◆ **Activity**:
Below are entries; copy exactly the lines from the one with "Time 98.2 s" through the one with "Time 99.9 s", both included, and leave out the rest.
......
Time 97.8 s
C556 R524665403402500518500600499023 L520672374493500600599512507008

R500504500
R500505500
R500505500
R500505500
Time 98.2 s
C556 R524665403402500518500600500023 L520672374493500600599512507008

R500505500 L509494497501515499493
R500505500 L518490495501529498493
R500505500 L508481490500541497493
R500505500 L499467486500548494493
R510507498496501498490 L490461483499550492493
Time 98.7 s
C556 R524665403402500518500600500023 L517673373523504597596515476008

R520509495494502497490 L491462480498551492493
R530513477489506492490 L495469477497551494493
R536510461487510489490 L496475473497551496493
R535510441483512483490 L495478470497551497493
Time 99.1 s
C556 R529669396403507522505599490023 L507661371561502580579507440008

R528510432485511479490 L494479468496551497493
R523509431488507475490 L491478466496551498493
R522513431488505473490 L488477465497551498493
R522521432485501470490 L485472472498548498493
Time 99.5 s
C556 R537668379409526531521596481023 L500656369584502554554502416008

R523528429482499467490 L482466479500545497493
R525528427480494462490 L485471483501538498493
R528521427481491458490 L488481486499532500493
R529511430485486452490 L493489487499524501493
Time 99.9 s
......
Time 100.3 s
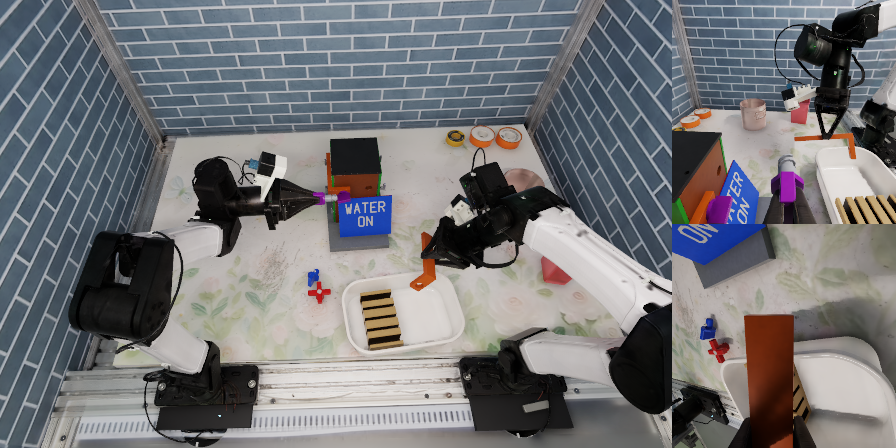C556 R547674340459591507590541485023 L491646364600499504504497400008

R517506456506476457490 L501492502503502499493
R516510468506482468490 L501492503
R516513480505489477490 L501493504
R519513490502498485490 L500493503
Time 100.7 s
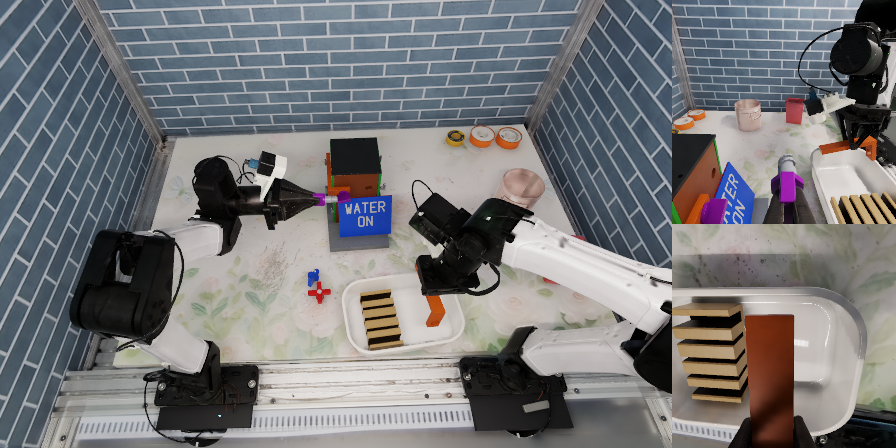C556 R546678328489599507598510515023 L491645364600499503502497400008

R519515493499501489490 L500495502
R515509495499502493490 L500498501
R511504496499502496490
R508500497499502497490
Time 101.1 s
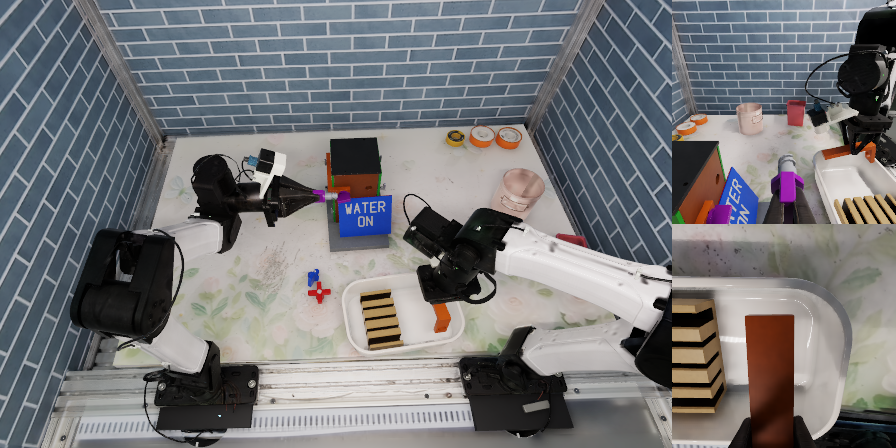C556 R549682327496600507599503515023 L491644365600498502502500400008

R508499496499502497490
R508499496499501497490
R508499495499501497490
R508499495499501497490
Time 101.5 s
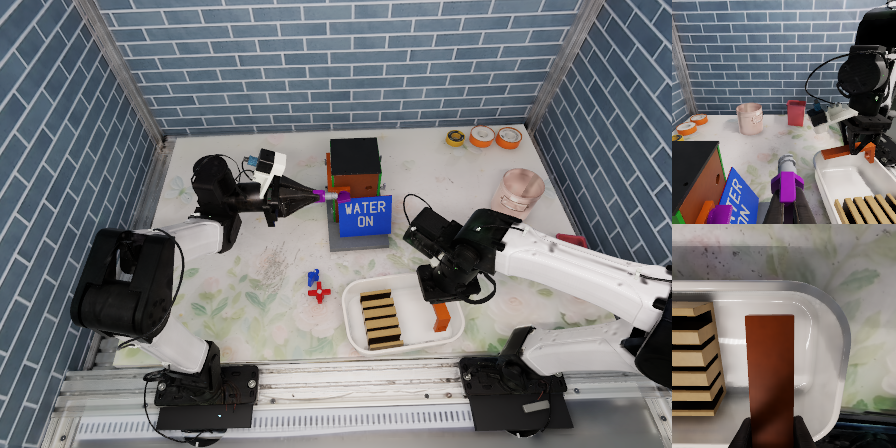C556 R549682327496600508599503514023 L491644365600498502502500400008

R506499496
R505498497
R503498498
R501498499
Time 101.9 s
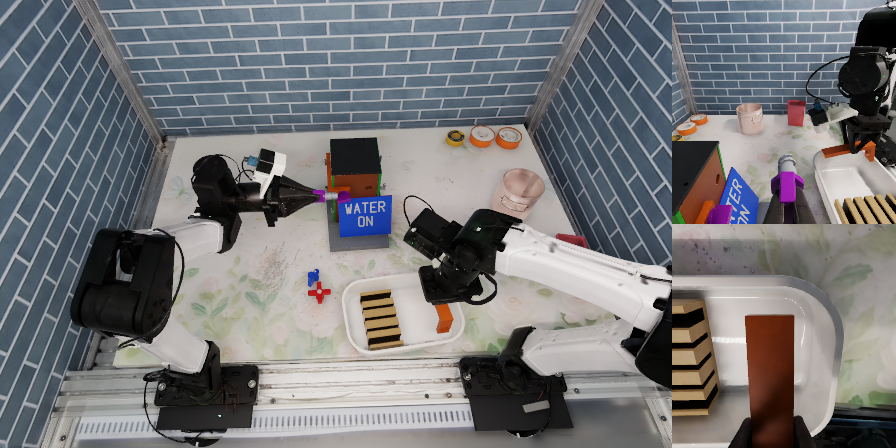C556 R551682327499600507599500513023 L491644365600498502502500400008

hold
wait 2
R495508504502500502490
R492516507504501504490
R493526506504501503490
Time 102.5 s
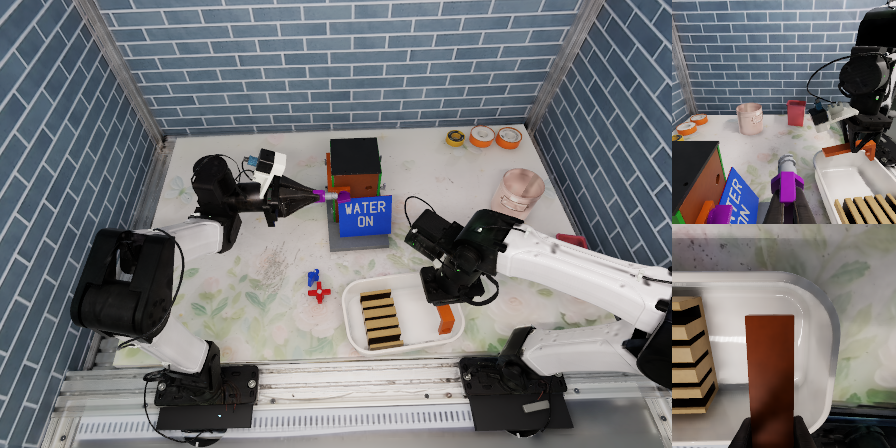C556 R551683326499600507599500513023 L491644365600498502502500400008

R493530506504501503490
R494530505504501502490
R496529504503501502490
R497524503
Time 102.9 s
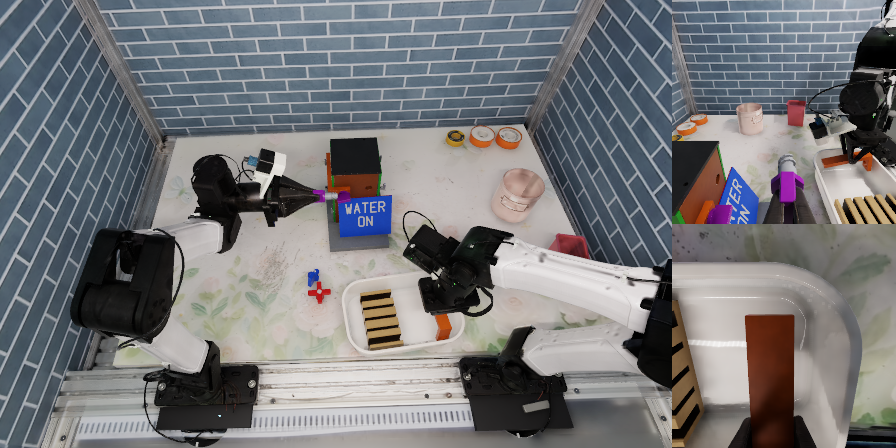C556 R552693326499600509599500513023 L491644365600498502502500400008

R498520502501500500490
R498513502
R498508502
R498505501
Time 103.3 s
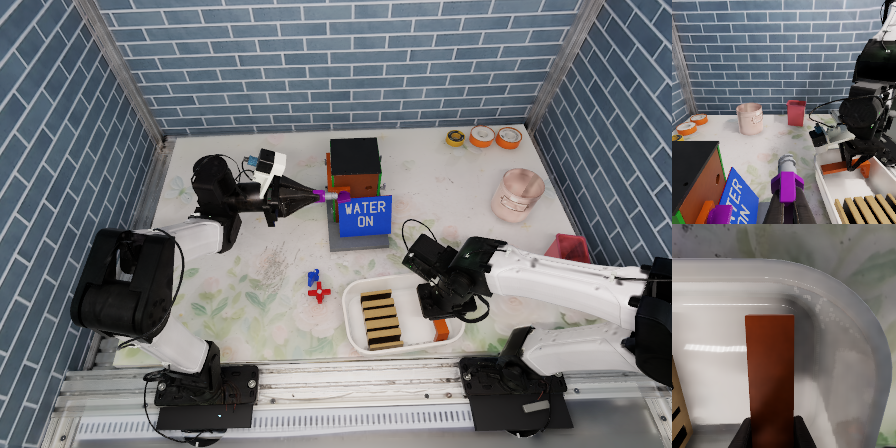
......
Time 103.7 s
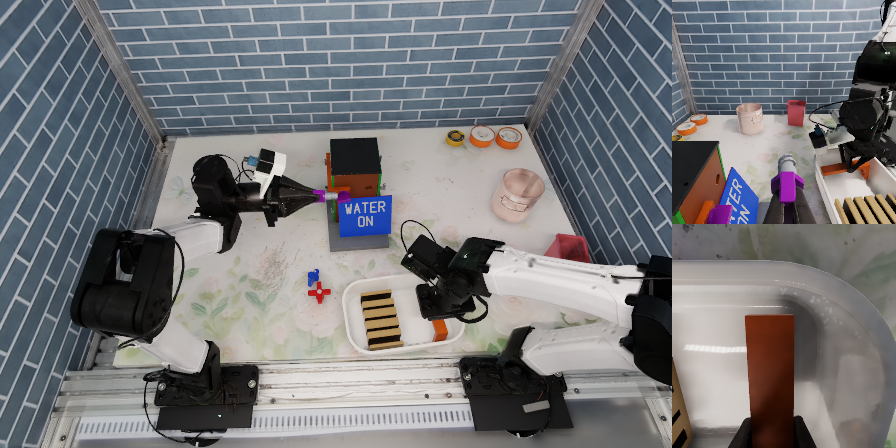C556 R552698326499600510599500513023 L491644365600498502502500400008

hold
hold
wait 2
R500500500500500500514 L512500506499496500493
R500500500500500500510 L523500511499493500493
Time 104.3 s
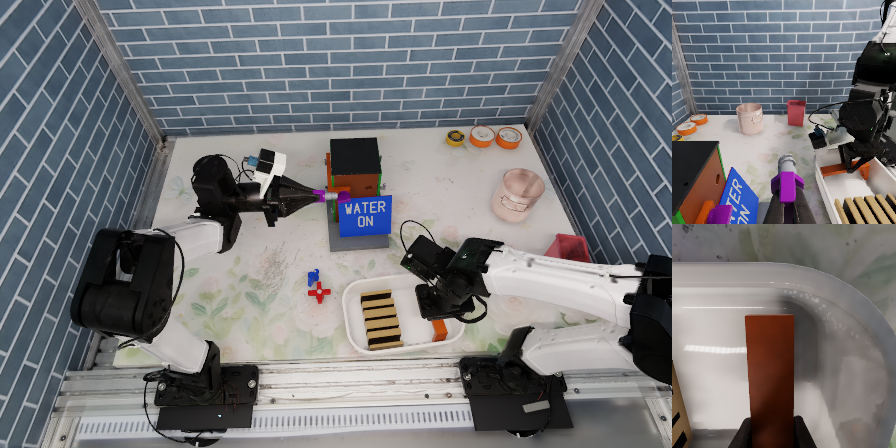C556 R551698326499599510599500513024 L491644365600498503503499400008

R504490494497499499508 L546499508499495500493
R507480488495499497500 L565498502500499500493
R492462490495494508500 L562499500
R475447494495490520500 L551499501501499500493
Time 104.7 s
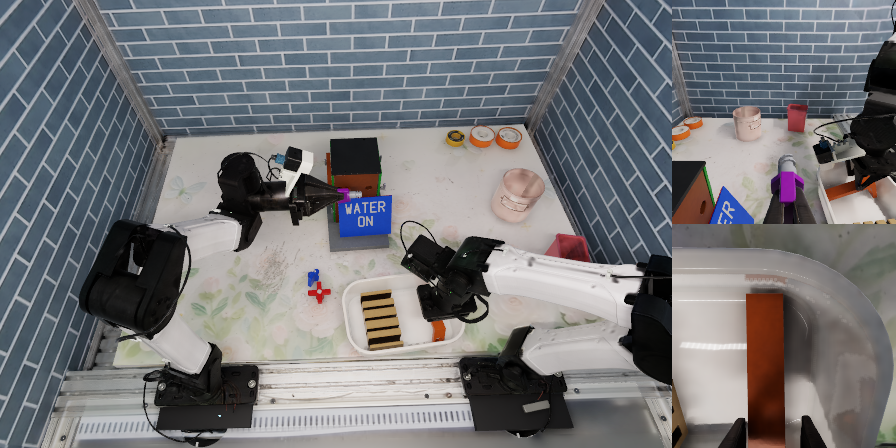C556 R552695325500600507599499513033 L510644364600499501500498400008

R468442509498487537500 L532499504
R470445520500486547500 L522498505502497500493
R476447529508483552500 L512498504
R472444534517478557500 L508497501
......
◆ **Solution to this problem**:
Time 98.2 s
C556 R524665403402500518500600500023 L520672374493500600599512507008

R500505500 L509494497501515499493
R500505500 L518490495501529498493
R500505500 L508481490500541497493
R500505500 L499467486500548494493
R510507498496501498490 L490461483499550492493
Time 98.7 s
C556 R524665403402500518500600500023 L517673373523504597596515476008

R520509495494502497490 L491462480498551492493
R530513477489506492490 L495469477497551494493
R536510461487510489490 L496475473497551496493
R535510441483512483490 L495478470497551497493
Time 99.1 s
C556 R529669396403507522505599490023 L507661371561502580579507440008

R528510432485511479490 L494479468496551497493
R523509431488507475490 L491478466496551498493
R522513431488505473490 L488477465497551498493
R522521432485501470490 L485472472498548498493
Time 99.5 s
C556 R537668379409526531521596481023 L500656369584502554554502416008

R523528429482499467490 L482466479500545497493
R525528427480494462490 L485471483501538498493
R528521427481491458490 L488481486499532500493
R529511430485486452490 L493489487499524501493
Time 99.9 s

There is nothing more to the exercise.